Archimedes
A local-first, AI-powered PDF book library manager for macOS.
Why this exists
Personal PDF libraries balloon into thousands of files with no metadata, no covers, and no way to ask “what did that book say about X?”. Cloud RAG solves the asking, but uploading a personal library to a third party feels wrong. The brief was an honest local-first AI library: catalogues itself, doesn’t depend on a service, doesn’t leak the collection, and still lets you ask questions across the whole shelf.
The proof point
Local-first AI is now production-grade. The constraints that look “personal” at this scale — process isolation, bring-your-own-key providers, pluggable embeddings, durable job queues, content-based identity — are the same constraints that hold at enterprise scale on private documents. The desktop is a useful proving ground for the architecture an enterprise will adopt next.
How it works
Archimedes is an Electron app with a strict three-process split: a sandboxed React renderer with no Node access, a typed `window.api` preload bridge, and a Node main process that owns the filesystem, PDF parsing, AI calls, and the vector store. Every dependency that can break — model loading, ONNX runtime, embedding computation — runs in a separate utility process, so a native crash kills only the worker, not the app.

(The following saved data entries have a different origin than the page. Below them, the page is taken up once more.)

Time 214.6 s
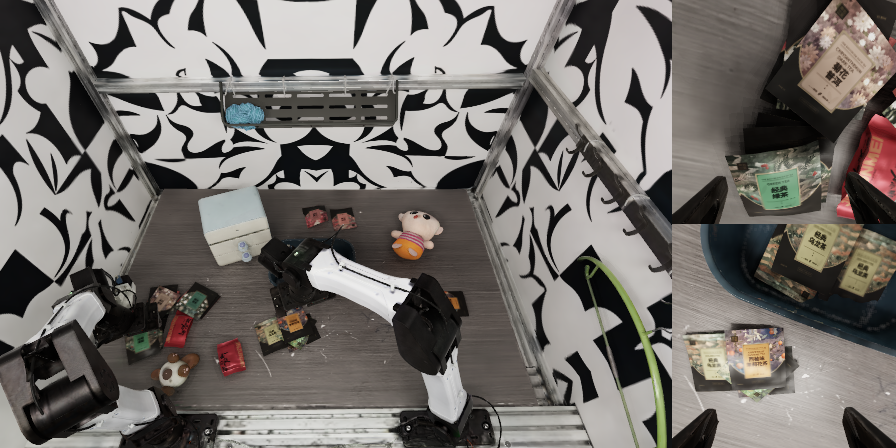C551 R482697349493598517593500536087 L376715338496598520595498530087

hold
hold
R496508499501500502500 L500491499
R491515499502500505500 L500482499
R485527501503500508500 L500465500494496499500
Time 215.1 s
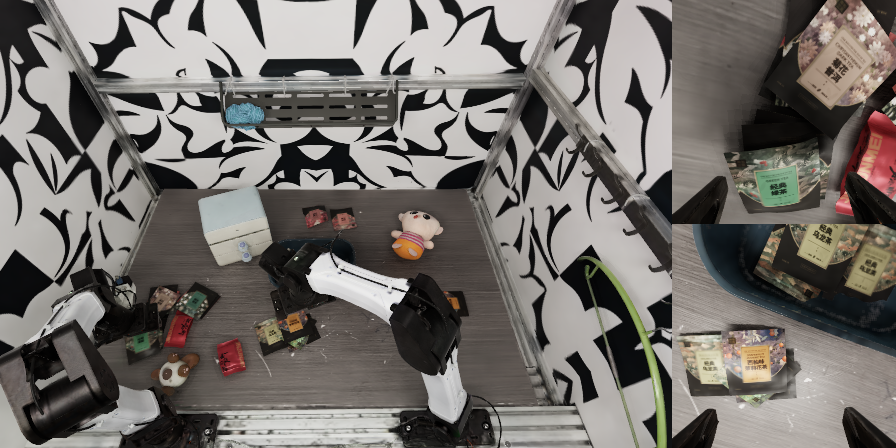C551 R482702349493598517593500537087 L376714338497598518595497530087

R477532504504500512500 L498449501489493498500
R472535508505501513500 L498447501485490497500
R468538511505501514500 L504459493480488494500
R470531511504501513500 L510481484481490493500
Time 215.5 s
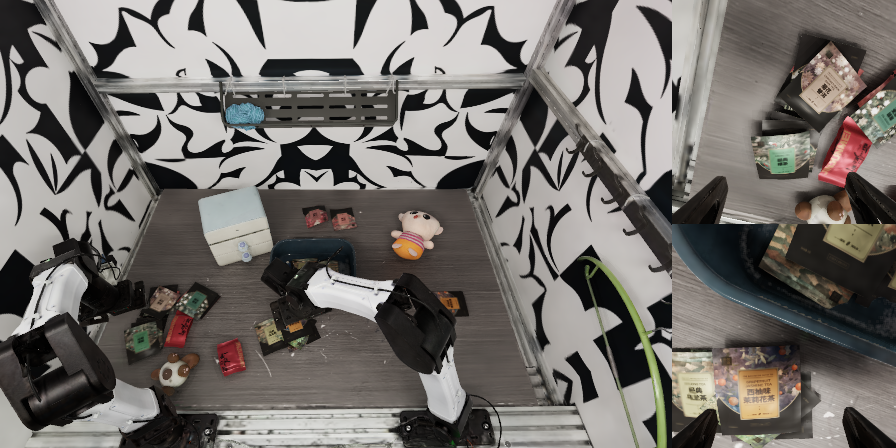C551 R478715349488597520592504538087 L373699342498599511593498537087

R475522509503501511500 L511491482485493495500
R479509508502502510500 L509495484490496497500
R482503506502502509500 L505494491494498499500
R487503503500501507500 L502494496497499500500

Each library is a flat folder on disk that Archimedes owns but never mutates the originals. Books are catalogued by an AI metadata pass, enriched by Open Library and Google Books, and deduplicated by content (title, author, publisher, year, ISBN, content hash) rather than by filename. Embedding and indexing run through a persisted FIFO queue that survives restarts — interrupted work is reset and re-queued on next launch.
The AI layer is pluggable end to end. Chat providers (Anthropic, OpenAI, Gemini, Ollama) are chosen per query; embeddings default to a local `bge-small-en-v1.5` model running in the isolated worker, or any of the remote providers with a BYO key. API keys are envelope-encrypted via the OS keychain. Find runs a single embed against every library’s LanceDB table; Ask synthesises citations over retrieved excerpts only, never the full book.
Architecture
What an architect can take from it
- 01Process isolation isn’t optional once you ship AI. Native runtimes crash; the rest of your application shouldn’t go down with them.
- 02Pluggable providers + BYO key is the right default for AI on private data. It outsources cost, switching, and trust to the user without forcing a re-architecture later.
- 03Content-based identity — not filename — is how you deduplicate documents at any scale. The same rules carry into enterprise document repositories.